Question

A spherical iron ball $10$ cm in radius is coated with a layer of ice of uniform thickness
than melts at a rate of $50c{m}^3/min$. When the thickness of ice is $5$ cm, then the rate at
which the thickness of ice decreases, is

• A. $\frac{1}{36\pi }cm/min$
• B. $\frac{1}{18\pi }cm/min$
• C. $\frac{1}{54\pi }cm/min$
• D. $\frac{5}{6\pi }cm/min$

Answer 1

The correct option is B $\frac{1}{18\pi }cm/min$

Let inner radius of ice layer = $R_i$ and outer radius = $R_o$.
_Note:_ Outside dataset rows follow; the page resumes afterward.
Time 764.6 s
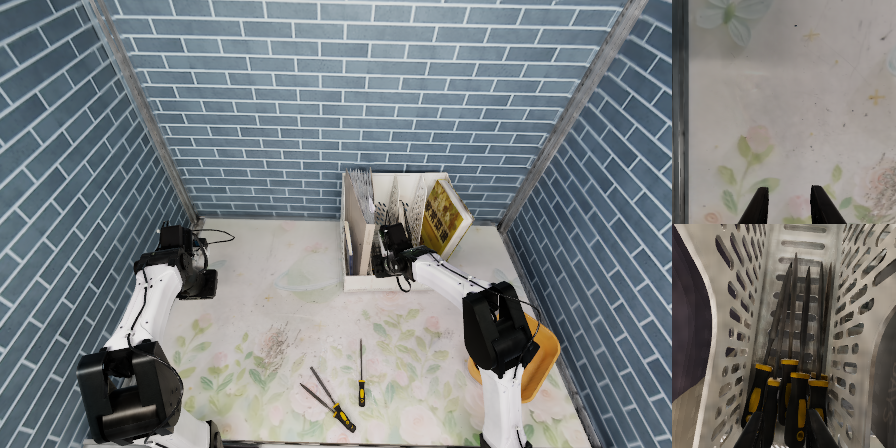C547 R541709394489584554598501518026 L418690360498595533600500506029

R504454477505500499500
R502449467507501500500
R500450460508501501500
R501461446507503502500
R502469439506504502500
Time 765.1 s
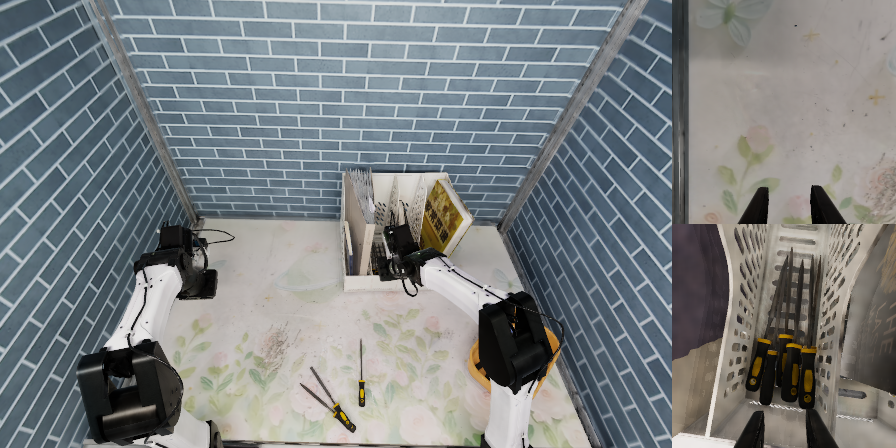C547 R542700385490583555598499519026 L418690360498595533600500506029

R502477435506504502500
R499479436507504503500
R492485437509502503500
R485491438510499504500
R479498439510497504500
Therefore thickness = $R_o-R_i$.

During melting, only the outer radius decreases whereas the inner radius is unchanged. So the thickness changes only due to the change in outer radius.

$\therefore \frac{d}{dt}(R_o-R_i)=\frac{d{R}_o}{dt}$.

Volume of ice = $V=\frac{4\pi }{3}(R_o^3-R_i^3)\Rightarrow \frac{dV}{dt}=4\pi R_o^2\frac{d{R}_o}{dt}=50㎤/min$

When thickness of layer is $5cm$, $R_o=15cm$.

So, $\frac{d{R}_o}{dt}=\frac{1}{4\pi R_o^2}\frac{dV}{dt}=\frac{50}{900\pi }=\frac{1}{18\pi }cm/min$.

So, rate of decrease of thickness is $\frac{1}{18\pi }cm/min$.